Снаружи донесся вдруг звон церковного колокола. Кончилась служба… Эх! Так и не заглянул… Анна же, хоть и считала себя атеисткой, в храм Божий все же заглядывала… правда, нечасто.

* * *

Лабазник, что торговал керосином, жил в самом же лабазе, на втором — бревенчатом — этаже, и как раз вернулся из церкви.

— Парфен Акимыч, добрый день!

— А! Здравствуйте, дохтур… Что-то я вас в церквы-то не видал?

Пафен Акимыч, кряжистый крепкий мужик лет шестидесяти, до самых глаз заросший пегой густой бородой, был в Зарном церковным старостой. Потому и интересовался…

Пришлось соврать, чтоб не цеплялся:

— Да я в городе, в храм заходил…

— У нас тоже красиво, благостно… Вам керосинчику?

— Да не худо б.

— Сейчас… лабаз-от окрою — налью… Давайте свои бидоны! Да вы проходите, чего стоят у порога.

Первый этаж строения был сложен из камня. Внутри стояли большие бочки — деревянные и металлические. Пахло дегтем. На полках виднелись куски мыла, веревочные связки, хомуты.

— Ага… Накачал!

Ударил в лицо резкий запах керосина.

— Парфен Акимыч… — вдруг спросил Артем. — А у тебя, случайно, Яким Гвоздиков керосин не покупал?

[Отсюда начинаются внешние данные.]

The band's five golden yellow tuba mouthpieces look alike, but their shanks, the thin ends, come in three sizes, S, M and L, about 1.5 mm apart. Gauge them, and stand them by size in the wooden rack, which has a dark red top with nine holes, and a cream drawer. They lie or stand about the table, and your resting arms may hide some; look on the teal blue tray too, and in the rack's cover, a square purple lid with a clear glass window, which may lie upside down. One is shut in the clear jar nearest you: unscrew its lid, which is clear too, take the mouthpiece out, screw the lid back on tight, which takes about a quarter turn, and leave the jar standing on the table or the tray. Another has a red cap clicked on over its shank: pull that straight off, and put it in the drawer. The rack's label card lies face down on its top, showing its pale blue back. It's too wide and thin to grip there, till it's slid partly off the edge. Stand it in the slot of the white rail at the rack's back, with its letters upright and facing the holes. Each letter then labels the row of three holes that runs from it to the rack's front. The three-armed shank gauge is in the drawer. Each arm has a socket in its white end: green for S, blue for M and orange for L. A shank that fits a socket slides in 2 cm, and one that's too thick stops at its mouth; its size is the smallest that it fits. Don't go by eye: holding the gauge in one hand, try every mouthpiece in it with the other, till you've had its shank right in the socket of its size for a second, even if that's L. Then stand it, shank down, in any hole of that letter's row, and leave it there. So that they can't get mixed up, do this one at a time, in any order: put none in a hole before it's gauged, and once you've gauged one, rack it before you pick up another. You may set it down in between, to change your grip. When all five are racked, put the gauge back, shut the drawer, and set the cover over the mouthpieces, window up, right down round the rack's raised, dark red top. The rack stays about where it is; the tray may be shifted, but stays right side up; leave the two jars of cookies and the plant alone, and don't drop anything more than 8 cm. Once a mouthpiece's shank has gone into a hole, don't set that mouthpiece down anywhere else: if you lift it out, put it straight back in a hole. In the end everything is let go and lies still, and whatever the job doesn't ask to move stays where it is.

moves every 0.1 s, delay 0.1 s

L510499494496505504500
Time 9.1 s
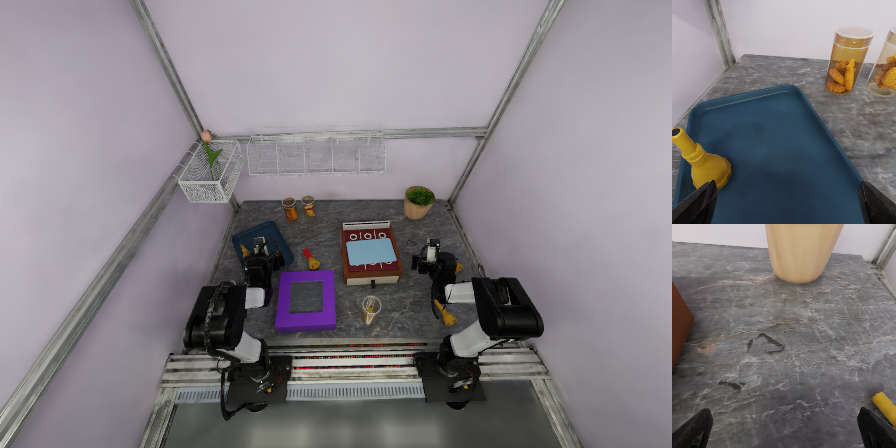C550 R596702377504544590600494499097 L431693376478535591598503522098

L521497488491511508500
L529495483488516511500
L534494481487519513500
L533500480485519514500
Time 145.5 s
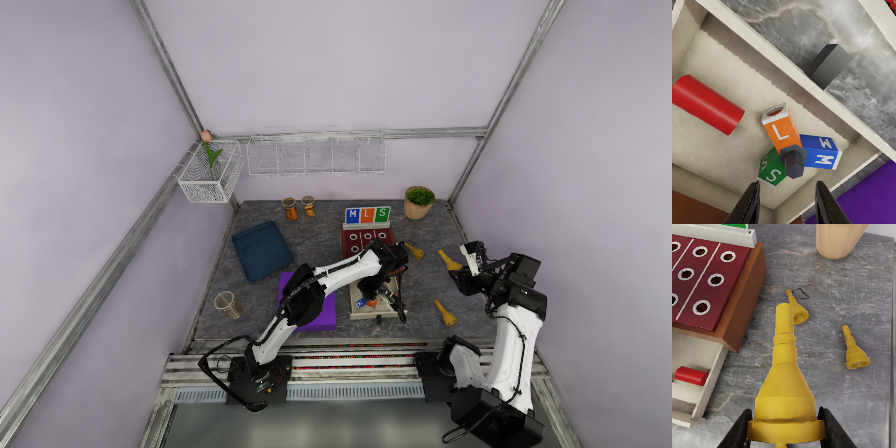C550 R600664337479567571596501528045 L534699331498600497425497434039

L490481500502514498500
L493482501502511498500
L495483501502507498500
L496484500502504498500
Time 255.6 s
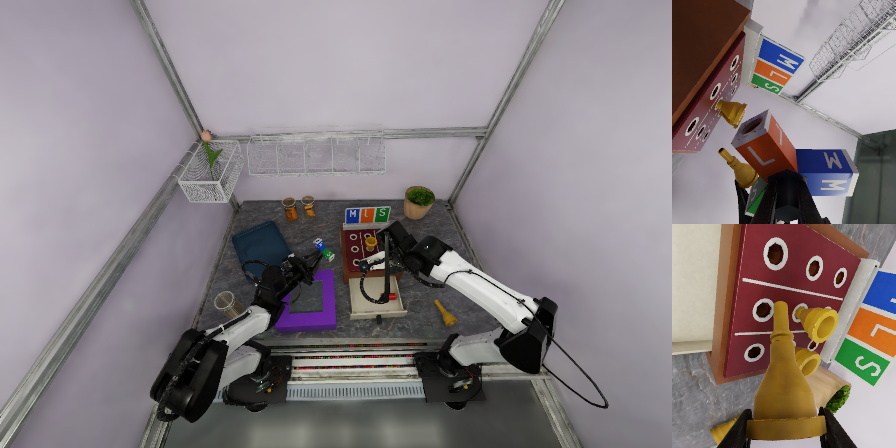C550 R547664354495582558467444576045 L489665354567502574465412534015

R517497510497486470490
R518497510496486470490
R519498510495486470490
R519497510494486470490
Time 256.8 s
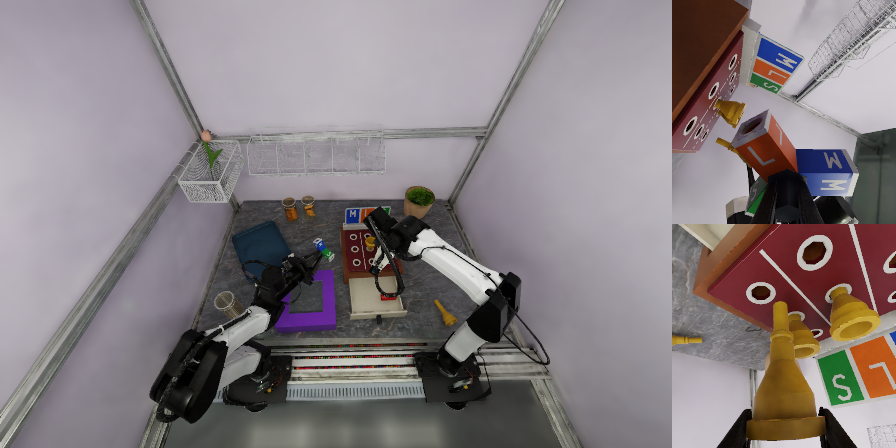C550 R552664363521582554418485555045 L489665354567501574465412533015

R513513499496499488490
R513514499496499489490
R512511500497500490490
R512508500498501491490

А то мне должен.

Лабазник ухмыльнулся и почесал живот:

— Должен, так отдаст. Но, ему напомнить надо. А керосин у меня все берут! У кого ж еще-то? Брал и Яким… Я еще удивился — обычно мать его, Лукерья, приходит… А тут — он! Заполошно так заскочил… Выпимши, да-а. С ним еще парни были — не наши, из города. Бидон казенный купил — забыл, грит, свой бидон-то.